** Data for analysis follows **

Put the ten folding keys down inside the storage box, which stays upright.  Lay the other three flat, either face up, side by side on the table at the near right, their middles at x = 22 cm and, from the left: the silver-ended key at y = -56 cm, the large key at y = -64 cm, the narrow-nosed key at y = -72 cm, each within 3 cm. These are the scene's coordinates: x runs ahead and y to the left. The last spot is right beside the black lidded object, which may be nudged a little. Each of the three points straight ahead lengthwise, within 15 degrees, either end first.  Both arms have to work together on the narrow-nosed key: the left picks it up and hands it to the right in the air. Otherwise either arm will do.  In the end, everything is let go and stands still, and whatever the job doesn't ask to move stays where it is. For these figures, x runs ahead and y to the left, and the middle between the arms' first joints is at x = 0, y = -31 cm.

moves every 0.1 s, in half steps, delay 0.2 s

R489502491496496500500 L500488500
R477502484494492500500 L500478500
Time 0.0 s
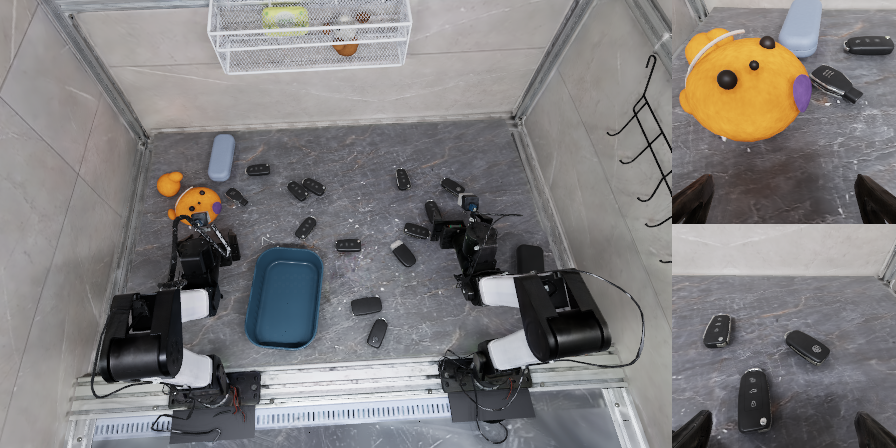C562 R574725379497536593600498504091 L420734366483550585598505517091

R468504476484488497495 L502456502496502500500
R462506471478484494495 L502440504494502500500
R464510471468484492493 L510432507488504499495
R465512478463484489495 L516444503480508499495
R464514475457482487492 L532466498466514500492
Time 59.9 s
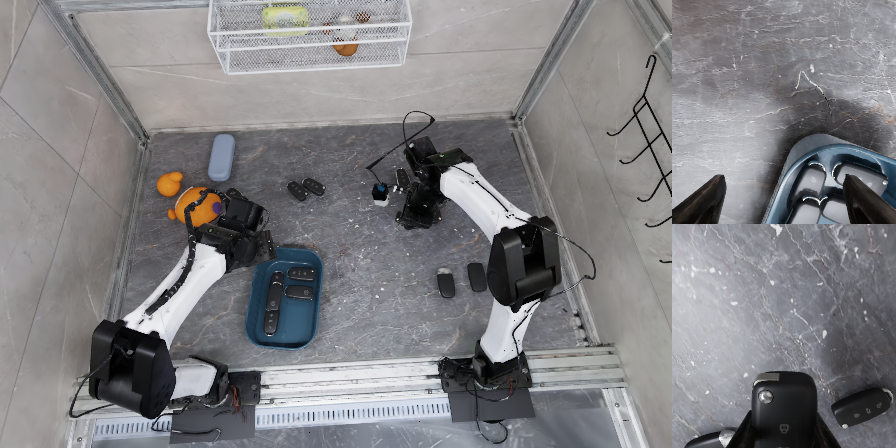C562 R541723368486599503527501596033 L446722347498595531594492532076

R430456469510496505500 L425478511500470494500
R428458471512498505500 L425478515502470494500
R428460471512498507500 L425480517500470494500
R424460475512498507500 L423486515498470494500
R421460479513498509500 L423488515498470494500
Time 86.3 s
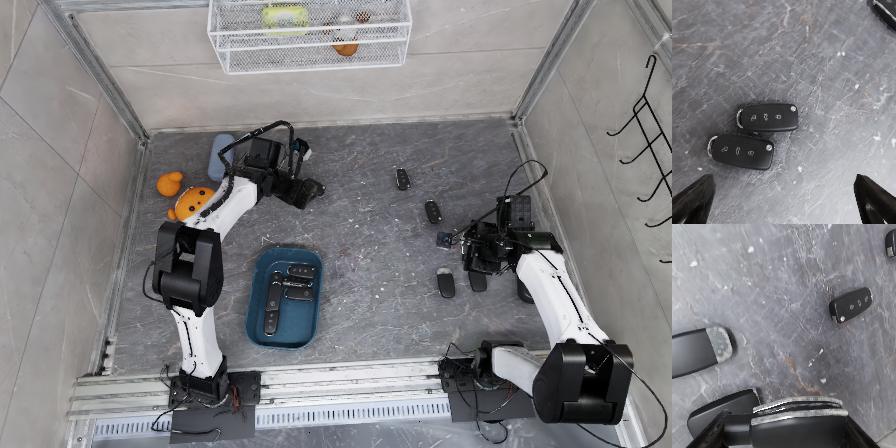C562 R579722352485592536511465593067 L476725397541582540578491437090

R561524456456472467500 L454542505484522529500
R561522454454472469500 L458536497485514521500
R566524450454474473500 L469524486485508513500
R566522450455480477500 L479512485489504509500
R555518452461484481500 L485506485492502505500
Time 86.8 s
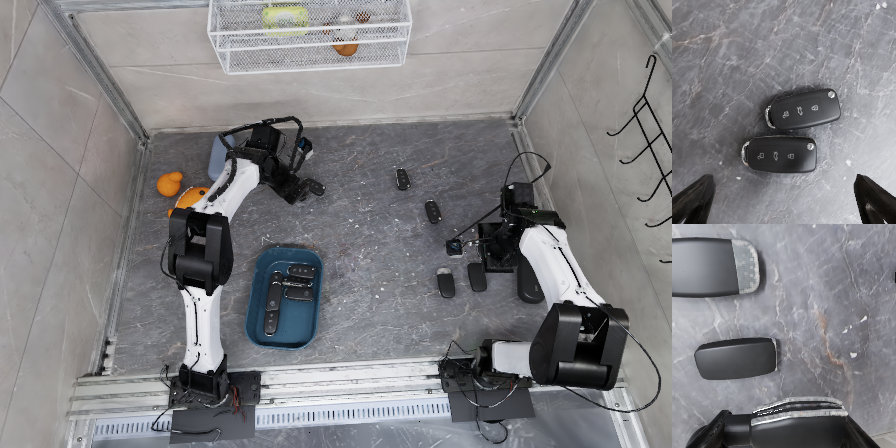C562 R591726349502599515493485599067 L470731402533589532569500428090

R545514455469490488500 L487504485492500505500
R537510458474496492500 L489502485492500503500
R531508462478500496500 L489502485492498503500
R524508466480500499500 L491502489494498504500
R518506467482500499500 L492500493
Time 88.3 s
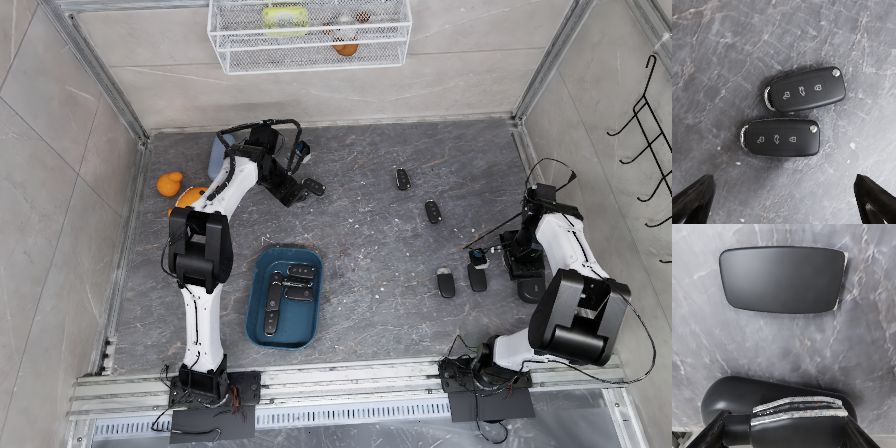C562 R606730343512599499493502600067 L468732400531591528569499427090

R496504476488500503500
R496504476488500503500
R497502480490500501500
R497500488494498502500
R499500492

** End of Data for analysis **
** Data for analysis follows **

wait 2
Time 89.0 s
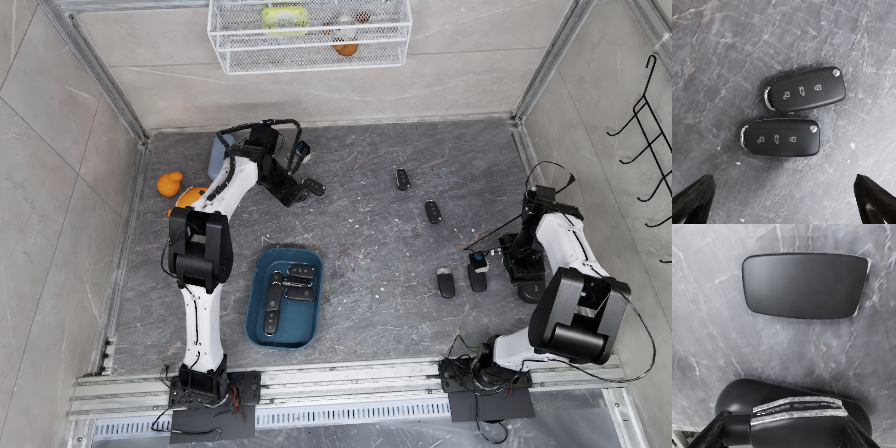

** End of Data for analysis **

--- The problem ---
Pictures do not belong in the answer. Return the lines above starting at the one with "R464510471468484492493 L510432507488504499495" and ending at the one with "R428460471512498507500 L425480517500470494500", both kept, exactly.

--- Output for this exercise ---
R464510471468484492493 L510432507488504499495
R465512478463484489495 L516444503480508499495
R464514475457482487492 L532466498466514500492
Time 59.9 s
C562 R541723368486599503527501596033 L446722347498595531594492532076

R430456469510496505500 L425478511500470494500
R428458471512498505500 L425478515502470494500
R428460471512498507500 L425480517500470494500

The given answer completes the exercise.